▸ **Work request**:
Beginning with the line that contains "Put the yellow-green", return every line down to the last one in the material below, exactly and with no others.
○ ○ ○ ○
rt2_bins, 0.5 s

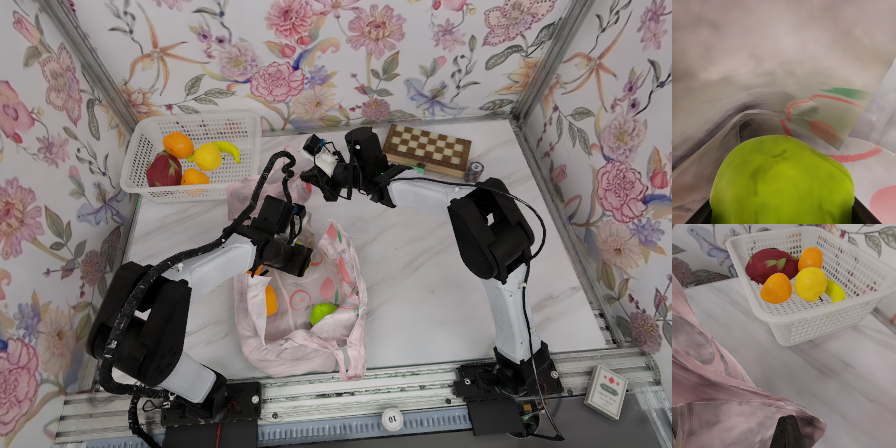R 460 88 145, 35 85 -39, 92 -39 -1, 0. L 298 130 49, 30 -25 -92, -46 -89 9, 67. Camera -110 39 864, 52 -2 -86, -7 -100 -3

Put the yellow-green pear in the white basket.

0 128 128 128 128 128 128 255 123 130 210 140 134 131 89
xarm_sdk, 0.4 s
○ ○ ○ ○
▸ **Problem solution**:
Put the yellow-green pear in the white basket.

0 128 128 128 128 128 128 255 123 130 210 140 134 131 89
xarm_sdk, 0.4 s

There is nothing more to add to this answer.